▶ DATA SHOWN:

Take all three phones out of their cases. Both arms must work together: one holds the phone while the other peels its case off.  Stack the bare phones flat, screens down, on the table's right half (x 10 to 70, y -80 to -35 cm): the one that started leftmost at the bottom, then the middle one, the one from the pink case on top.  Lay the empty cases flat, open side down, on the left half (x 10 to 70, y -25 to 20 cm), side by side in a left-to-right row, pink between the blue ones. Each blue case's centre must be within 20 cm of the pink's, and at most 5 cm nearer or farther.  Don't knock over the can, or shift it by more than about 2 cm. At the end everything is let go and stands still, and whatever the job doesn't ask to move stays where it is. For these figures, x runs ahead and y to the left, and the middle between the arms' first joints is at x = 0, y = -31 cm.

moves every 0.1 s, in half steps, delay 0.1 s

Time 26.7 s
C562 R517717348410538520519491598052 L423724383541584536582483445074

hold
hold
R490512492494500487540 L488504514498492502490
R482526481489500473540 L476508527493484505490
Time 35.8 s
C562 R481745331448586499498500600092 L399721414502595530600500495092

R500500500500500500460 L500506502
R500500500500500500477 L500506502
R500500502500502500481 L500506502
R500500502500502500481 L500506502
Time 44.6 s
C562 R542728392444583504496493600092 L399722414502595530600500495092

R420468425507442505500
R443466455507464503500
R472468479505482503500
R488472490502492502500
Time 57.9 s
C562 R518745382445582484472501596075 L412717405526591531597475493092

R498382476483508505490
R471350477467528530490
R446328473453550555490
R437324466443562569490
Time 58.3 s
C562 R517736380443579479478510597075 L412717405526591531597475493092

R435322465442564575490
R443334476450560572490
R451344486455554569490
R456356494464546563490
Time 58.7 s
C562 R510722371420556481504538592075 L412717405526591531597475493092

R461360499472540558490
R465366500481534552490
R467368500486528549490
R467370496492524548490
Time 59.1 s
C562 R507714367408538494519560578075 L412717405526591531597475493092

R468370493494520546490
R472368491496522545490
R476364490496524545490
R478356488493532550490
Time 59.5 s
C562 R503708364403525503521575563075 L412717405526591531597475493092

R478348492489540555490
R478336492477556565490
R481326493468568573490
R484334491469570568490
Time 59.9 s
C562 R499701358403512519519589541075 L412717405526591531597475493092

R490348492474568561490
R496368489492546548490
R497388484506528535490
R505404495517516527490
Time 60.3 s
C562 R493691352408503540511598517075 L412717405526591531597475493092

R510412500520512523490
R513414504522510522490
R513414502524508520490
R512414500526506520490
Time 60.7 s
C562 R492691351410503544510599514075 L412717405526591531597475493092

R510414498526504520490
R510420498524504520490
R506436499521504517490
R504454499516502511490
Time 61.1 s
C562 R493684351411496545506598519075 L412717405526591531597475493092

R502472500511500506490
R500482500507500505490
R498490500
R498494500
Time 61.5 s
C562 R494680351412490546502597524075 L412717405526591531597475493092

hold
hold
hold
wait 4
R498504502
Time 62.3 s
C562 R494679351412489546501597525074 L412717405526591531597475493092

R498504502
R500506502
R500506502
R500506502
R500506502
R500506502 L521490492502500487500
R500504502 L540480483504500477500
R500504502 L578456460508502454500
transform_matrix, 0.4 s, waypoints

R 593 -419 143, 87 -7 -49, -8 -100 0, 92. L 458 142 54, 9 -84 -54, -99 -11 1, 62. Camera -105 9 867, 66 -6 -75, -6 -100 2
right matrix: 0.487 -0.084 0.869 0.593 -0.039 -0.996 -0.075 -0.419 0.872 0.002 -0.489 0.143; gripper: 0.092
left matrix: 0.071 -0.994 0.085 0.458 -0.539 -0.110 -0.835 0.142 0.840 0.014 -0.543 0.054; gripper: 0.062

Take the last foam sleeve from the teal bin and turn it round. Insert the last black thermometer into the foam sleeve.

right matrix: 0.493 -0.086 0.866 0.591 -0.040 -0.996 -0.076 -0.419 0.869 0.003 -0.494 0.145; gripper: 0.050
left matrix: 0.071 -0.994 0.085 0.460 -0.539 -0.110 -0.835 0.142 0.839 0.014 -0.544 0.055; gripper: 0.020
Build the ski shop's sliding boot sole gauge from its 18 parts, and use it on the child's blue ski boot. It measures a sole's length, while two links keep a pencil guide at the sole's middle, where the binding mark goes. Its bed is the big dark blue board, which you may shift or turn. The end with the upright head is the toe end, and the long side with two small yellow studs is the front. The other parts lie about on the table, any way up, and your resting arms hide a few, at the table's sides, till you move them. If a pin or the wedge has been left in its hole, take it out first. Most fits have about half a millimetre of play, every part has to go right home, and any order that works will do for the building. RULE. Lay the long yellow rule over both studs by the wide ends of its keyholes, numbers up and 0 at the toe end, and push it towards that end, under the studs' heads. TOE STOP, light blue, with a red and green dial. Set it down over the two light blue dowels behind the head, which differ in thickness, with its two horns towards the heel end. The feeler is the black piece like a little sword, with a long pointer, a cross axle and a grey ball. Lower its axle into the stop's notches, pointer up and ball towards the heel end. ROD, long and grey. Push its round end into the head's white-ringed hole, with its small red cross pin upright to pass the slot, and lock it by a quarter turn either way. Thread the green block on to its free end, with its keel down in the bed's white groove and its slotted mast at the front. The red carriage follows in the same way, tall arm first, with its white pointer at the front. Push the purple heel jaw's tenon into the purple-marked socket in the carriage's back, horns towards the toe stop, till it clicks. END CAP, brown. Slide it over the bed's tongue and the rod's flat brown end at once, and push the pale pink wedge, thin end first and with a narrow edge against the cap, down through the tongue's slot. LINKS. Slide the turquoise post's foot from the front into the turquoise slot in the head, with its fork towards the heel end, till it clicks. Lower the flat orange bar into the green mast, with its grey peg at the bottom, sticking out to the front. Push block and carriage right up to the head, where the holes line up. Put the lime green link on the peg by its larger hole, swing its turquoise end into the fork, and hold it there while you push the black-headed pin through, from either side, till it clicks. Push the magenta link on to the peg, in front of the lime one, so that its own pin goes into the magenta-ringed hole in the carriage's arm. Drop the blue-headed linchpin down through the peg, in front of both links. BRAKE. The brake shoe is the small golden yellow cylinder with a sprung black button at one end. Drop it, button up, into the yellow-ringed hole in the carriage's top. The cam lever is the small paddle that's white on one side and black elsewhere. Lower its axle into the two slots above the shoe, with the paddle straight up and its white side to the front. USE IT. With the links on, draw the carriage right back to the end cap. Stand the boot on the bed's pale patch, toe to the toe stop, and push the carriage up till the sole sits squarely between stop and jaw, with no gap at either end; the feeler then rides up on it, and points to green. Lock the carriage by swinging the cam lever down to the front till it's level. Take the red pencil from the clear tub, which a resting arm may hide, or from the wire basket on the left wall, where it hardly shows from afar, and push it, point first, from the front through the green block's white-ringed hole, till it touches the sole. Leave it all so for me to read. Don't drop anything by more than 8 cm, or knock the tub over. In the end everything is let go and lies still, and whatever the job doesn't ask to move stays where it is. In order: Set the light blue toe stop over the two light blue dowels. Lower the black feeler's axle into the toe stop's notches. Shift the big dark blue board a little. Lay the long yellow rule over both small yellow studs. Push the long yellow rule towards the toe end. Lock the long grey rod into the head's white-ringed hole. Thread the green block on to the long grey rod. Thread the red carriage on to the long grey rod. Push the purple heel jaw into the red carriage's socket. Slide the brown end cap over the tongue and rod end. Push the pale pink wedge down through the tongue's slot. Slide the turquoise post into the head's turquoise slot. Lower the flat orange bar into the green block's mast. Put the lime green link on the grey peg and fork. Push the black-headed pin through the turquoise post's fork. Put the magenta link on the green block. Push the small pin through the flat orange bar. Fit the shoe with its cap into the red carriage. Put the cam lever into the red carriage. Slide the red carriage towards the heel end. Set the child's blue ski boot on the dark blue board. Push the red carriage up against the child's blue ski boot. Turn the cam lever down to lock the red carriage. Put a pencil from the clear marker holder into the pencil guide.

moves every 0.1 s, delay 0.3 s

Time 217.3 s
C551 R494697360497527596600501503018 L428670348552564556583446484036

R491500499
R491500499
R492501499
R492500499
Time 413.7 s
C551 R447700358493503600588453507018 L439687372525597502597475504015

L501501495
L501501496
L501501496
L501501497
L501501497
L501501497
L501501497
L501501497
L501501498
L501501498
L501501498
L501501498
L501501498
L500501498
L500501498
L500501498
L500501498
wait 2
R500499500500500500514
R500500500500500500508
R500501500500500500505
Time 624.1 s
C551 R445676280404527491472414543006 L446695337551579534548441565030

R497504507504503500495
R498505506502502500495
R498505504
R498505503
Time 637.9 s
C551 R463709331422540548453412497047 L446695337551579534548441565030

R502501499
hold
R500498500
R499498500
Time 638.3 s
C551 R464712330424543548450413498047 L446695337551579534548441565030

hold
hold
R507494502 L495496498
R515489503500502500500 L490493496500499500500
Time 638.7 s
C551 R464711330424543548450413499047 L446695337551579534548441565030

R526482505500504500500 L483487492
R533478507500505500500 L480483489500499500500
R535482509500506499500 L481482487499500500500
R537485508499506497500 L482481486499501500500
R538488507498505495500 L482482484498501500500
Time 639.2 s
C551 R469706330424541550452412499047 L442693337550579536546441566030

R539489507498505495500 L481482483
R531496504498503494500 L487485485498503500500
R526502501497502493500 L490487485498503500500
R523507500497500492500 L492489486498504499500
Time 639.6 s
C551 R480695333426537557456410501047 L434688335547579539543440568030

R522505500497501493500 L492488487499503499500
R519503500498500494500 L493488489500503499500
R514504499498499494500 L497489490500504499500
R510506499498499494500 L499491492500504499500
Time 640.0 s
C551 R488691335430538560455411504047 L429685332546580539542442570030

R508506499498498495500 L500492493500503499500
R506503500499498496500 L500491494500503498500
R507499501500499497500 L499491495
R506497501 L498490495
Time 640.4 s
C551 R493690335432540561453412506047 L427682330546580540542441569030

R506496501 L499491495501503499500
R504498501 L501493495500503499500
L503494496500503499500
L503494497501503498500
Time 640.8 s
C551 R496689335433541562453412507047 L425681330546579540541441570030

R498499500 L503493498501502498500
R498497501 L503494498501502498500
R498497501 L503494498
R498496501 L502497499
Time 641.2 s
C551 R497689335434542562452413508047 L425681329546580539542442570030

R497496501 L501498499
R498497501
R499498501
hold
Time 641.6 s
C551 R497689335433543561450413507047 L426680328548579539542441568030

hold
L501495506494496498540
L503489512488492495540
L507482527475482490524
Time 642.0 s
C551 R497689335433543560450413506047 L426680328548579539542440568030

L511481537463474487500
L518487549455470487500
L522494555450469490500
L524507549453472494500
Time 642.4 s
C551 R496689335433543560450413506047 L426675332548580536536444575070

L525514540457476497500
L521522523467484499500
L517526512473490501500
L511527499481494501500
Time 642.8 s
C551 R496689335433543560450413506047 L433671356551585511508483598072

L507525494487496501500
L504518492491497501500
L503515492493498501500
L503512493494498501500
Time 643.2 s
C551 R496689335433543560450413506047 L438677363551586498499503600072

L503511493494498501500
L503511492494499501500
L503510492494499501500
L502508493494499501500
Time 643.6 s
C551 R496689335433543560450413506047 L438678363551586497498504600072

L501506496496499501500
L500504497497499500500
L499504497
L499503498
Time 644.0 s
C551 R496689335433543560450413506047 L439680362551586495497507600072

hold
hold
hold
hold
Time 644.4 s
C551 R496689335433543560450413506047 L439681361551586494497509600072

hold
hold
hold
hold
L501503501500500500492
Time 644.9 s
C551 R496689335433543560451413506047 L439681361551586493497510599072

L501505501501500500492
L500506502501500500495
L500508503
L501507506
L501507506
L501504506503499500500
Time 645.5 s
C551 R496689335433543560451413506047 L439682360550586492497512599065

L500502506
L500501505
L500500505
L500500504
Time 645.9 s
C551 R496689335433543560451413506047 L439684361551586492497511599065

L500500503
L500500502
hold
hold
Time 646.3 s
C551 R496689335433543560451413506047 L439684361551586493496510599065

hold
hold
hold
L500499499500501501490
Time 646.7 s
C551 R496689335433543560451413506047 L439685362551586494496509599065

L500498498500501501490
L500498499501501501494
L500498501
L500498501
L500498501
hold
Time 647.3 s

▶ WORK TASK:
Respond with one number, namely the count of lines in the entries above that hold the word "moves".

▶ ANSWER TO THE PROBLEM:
2